Lara Fine Art: Circadian Banality Made Lucid and Exotic.

Museum and Gallery Discussions

June 29, 2009 · Leave a Comment

I will be starting my trips to museums and galleries tomorrow. The day before the museum (or, perhaps, that morning) I will announce what exhibit I am going to see. Later that day (or, perhaps, the next day) I will review what I’ve seen. I hope to do this at least twice a month.

Antidote for a Worry Some World, 2006 Acrylic on canvas 10 x 8 inches, Image linked to from the SJMA website. Credit Todd Schorr.

Antidote for a Worry Some World, 2006 Acrylic on canvas 10 x 8 inches, Image linked to from the SJMA website. Credit Todd Schorr.

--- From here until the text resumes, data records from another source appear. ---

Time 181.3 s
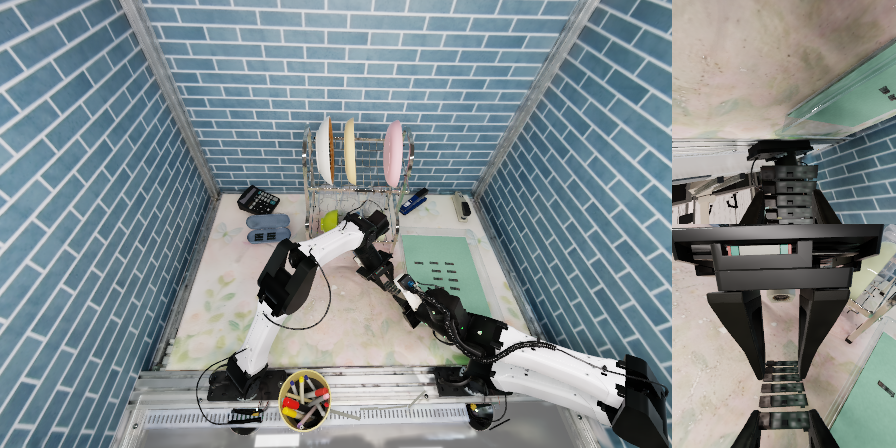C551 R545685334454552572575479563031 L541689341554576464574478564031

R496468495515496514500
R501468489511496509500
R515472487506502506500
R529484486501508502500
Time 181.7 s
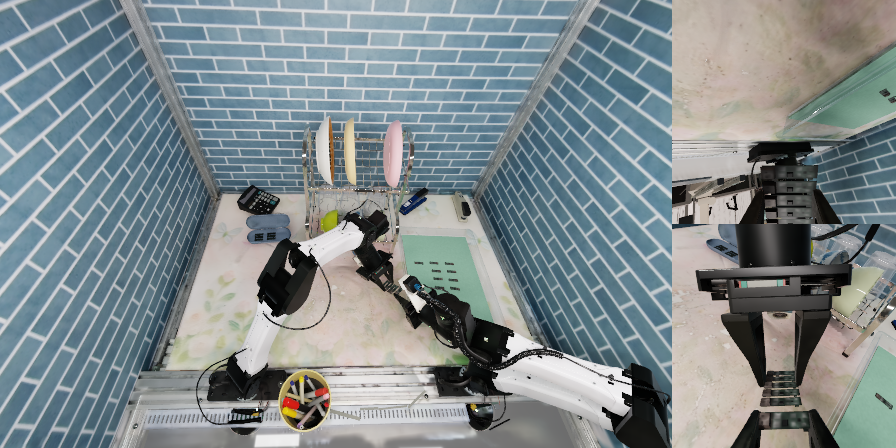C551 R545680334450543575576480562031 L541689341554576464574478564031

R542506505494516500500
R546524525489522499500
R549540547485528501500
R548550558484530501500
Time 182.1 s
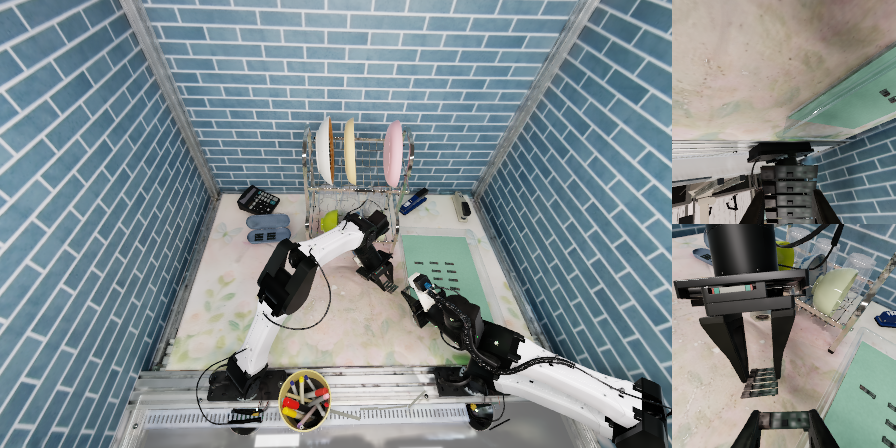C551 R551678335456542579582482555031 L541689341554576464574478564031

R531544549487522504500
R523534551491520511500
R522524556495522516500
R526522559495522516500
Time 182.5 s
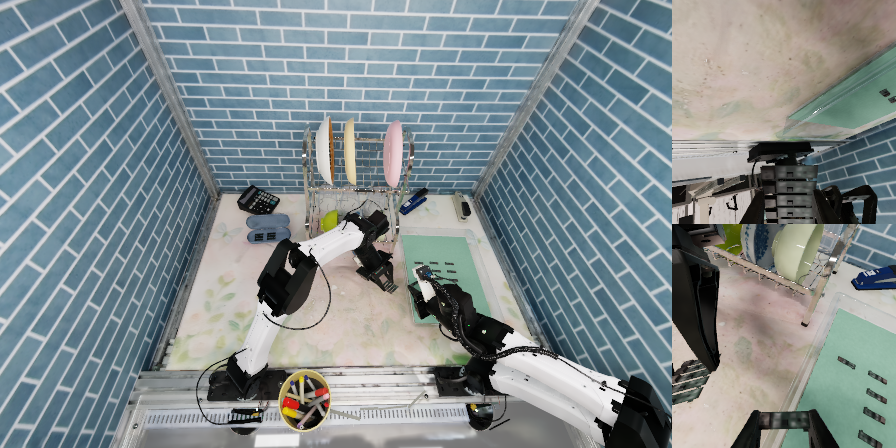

Tomorrow, Tuesday, I am heading out to the San Jose Museum of art with two of my artist colleagues to see the Todd Schorr: American Surreal exhibit. I think it will be interesting. Here is what the SJMA says about the exhibit:

Todd Schorr: American Surreal is the first mid-career retrospective of the Los Angeles-based artist. Schorr is a leading figure in Southern California’s cartoon-based movement, dubbed “Pop Surrealism,” which embraces low-brow culture and a ribald graphic style indebted to pop sources such as Mad magazine. Schorr’s astonishing, highly polished realism, (inspired by Bosch, Brueghel and Dali), sets him apart from his best-known peers such as Camille Rose Garcia, Gary Baseman, and Mark Ryden. The exhibition, curated by SJMA’s Senior Scholar and Curator of Collections Susan Landauer, is accompanied by a book published by Last Gasp, San Francisco.”

It runs from June 20, 2009 to September 16, 2009.